Pharmacies prevail in appeal of $650-million opioid award in Ohio
By Nate Raymond (NS:RYMD) and Brendan Pierson
(Reuters) -Ohio’s top court ruled on Tuesday that pharmacy chain operators CVS, Walmart (NYSE:WMT) and Walgreens could not be held liable for fueling an opioid epidemic in two counties in the state that won a $650.9-million judgment against them.
The Ohio Supreme Court held on a 5-2 vote that a state law barred Lake and Trumbull counties’ claims that the dispensing of addictive pain medications by the pharmacy chains created a public nuisance that the companies should be forced to address.
Justice Joseph Deters, writing for the majority, said the court recognized that the deadly epidemic had touched the lives of people throughout Ohio and “undoubtedly has far-reaching consequences for their communities and for the state as a whole.”
“Creating a solution to this crisis out of whole cloth is, however, beyond this court’s authority,” Deters wrote.
He said an amendment to the Ohio Products Liability Act that the state legislature adopted in 2007 barred all common-law public nuisance claims based on the sale of products that seek compensation from a product’s manufacturer or supplier.
Representatives for the companies and counties did not immediately respond to requests for comment.
The case was the first the three pharmacy operators had faced at trial of the thousands of lawsuits filed by states and local governments against drugmakers, distributors and pharmacies over the U.S. opioid addiction epidemic.

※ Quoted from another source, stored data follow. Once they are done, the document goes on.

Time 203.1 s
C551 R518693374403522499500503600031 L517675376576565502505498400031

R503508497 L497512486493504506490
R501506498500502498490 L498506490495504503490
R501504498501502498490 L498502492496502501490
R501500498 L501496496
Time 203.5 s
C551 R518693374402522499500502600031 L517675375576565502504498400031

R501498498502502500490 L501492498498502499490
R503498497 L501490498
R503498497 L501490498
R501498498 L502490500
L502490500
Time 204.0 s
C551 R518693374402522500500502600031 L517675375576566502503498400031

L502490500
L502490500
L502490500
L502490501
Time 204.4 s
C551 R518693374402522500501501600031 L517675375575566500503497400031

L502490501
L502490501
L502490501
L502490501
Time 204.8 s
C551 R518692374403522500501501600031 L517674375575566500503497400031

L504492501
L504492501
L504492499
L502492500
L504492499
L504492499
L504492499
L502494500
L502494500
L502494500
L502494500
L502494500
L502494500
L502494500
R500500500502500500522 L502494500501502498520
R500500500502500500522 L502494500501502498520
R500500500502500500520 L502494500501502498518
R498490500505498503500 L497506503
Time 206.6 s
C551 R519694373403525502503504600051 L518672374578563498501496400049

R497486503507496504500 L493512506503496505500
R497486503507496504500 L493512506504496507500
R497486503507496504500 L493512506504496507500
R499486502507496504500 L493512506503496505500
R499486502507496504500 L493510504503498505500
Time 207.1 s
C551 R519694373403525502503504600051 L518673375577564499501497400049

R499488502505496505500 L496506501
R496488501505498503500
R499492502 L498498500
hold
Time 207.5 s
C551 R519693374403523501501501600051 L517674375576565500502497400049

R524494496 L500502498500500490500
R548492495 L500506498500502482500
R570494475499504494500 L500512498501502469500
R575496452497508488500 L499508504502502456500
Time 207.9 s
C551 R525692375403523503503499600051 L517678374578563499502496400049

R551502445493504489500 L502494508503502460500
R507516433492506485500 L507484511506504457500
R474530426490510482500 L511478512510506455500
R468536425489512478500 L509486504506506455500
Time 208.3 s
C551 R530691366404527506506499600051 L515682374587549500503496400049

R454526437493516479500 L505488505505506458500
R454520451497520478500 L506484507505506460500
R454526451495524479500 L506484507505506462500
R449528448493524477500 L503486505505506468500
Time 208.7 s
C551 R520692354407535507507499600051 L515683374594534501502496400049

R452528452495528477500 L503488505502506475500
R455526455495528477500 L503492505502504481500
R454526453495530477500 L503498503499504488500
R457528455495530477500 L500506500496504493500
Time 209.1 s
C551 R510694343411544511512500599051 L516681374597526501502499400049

A federal jury in Cleveland concluded in 2021 that an oversupply of addictive pain pills and the diversion of those opioids to the black market created a public nuisance in the counties, and that the pharmacies helped cause it.
U.S. District Judge Dan Polster, who oversees the federal litigation over the opioid epidemic, ordered CVS, Walmart and Walgreens following the trial to pay a combined $650.9 million to help the two counties address, or abate, the harms caused by the epidemic.
The companies appealed, prompting the 6th U.S. Circuit Court of Appeals last year to ask the Ohio Supreme Court to review the matter, saying it raised “novel and unresolved questions” of state law that it should address first.